Initialize the Evaluator class with ground-truth and predicted labels.

Source code in sleap_nn/evaluation.py
def __init__(
    self,
    ground_truth_instances: sio.Labels,
    predicted_instances: sio.Labels,
    oks_stddev: float = 0.025,
    oks_scale: Optional[float] = None,
    match_threshold: float = 0,
    user_labels_only: bool = True,
):
    """Initialize the Evaluator class with ground-truth and predicted labels."""
    self.ground_truth_instances = ground_truth_instances
    self.predicted_instances = predicted_instances
    self.match_threshold = match_threshold
    self.oks_stddev = oks_stddev
    self.oks_scale = oks_scale
    self.user_labels_only = user_labels_only

    self._process_frames()

distance_metrics()

Compute the Euclidean distance error at different percentiles using the pairwise distances.

Returns:

Type Description

A dictionary of distance metrics.

Source code in sleap_nn/evaluation.py
def distance_metrics(self):
    """Compute the Euclidean distance error at different percentiles using the pairwise distances.

    Returns:
        A dictionary of distance metrics.
    """
    dists = self.dists_dict["dists"]
    results = {
        "frame_idxs": self.dists_dict["frame_idxs"],
        "video_paths": self.dists_dict["video_paths"],
        "dists": dists,
        "avg": np.nanmean(dists),
        "p50": np.nan,
        "p75": np.nan,
        "p90": np.nan,
        "p95": np.nan,
        "p99": np.nan,
    }

    is_non_nan = ~np.isnan(dists)
    if np.any(is_non_nan):
        non_nans = dists[is_non_nan]
        for ptile in (50, 75, 90, 95, 99):
            results[f"p{ptile}"] = np.percentile(non_nans, ptile)

    return results

evaluate()

Return the evaluation metrics.

Source code in sleap_nn/evaluation.py
def evaluate(self):
    """Return the evaluation metrics."""
    metrics = {}
    metrics["voc_metrics"] = self.voc_metrics(match_score_by="oks")
    metrics["voc_metrics"].update(self.voc_metrics(match_score_by="pck"))
    metrics["mOKS"] = self.mOKS()
    metrics["distance_metrics"] = self.distance_metrics()
    metrics["pck_metrics"] = self.pck_metrics()
    metrics["visibility_metrics"] = self.visibility_metrics()

    return metrics

mOKS()

Return the meanOKS value.

Source code in sleap_nn/evaluation.py
def mOKS(self):
    """Return the meanOKS value."""
    pair_oks = np.array([oks for _, _, oks in self.positive_pairs])
    return {"mOKS": pair_oks.mean()}

pck_metrics(thresholds=np.linspace(1, 10, 10))

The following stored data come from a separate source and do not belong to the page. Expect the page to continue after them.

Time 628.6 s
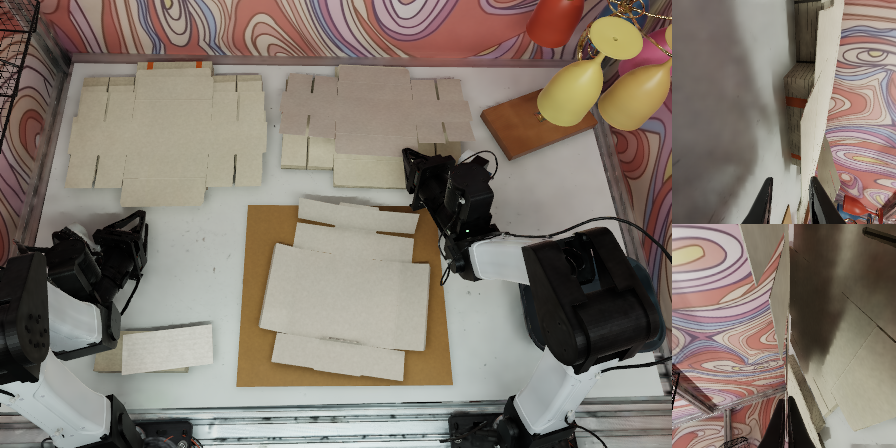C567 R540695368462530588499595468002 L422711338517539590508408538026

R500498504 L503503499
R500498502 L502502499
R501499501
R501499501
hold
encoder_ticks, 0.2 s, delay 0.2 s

Compute PCK across a range of thresholds using the pair-wise distances.

Parameters:

Name Type Description Default
thresholds ndarray

A list of distance thresholds in pixels.

linspace(1, 10, 10)

Returns:

Type Description

A dictionary of PCK metrics evaluated at each threshold.

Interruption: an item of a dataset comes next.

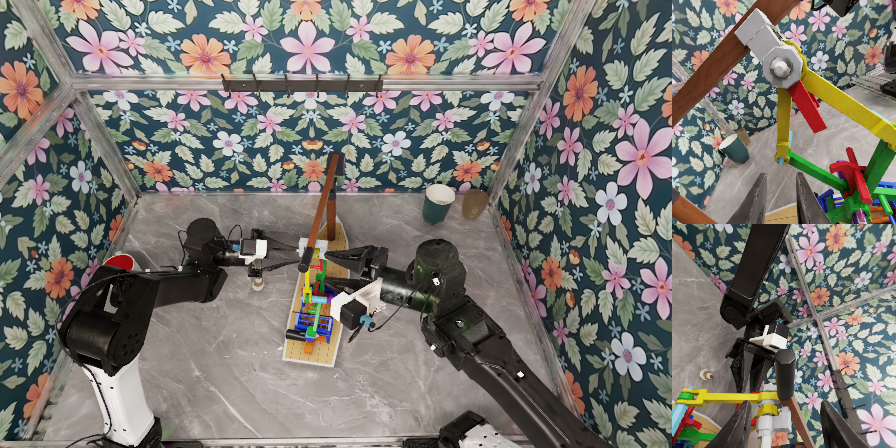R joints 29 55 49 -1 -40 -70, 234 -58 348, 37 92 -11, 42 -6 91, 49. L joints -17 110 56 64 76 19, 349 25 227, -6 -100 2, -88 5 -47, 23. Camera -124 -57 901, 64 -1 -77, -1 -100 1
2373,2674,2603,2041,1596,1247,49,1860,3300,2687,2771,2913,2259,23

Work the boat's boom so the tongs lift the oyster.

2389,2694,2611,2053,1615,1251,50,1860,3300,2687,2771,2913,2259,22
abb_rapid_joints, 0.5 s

Source code in sleap_nn/evaluation.py
def pck_metrics(self, thresholds: np.ndarray = np.linspace(1, 10, 10)):
    """Compute PCK across a range of thresholds using the pair-wise distances.

    Args:
        thresholds: A list of distance thresholds in pixels.

    Returns:
        A dictionary of PCK metrics evaluated at each threshold.
    """
    dists = self.dists_dict["dists"]
    dists = np.copy(dists)
    dists[np.isnan(dists)] = np.inf
    pcks = np.expand_dims(dists, -1) < np.reshape(thresholds, (1, 1, -1))
    mPCK_parts = pcks.mean(axis=0).mean(axis=-1)
    mPCK = mPCK_parts.mean()

    return {
        "thresholds": thresholds,
        "pcks": pcks,
        "mPCK_parts": mPCK_parts,
        "mPCK": mPCK,
    }

visibility_metrics()

Compute node visibility metrics for the matched pair of instances.

Returns:

Type Description

A dictionary of visibility metrics, including the confusion matrix.

Source code in sleap_nn/evaluation.py
def visibility_metrics(self):
    """Compute node visibility metrics for the matched pair of instances.

    Returns:
        A dictionary of visibility metrics, including the confusion matrix.
    """
    vis_tp = 0
    vis_fn = 0
    vis_fp = 0
    vis_tn = 0

    for instance_gt, instance_pr, _ in self.positive_pairs:
        missing_nodes_gt = np.isnan(instance_gt.instance.numpy()).any(axis=-1)
        missing_nodes_pr = np.isnan(instance_pr.instance.numpy()).any(axis=-1)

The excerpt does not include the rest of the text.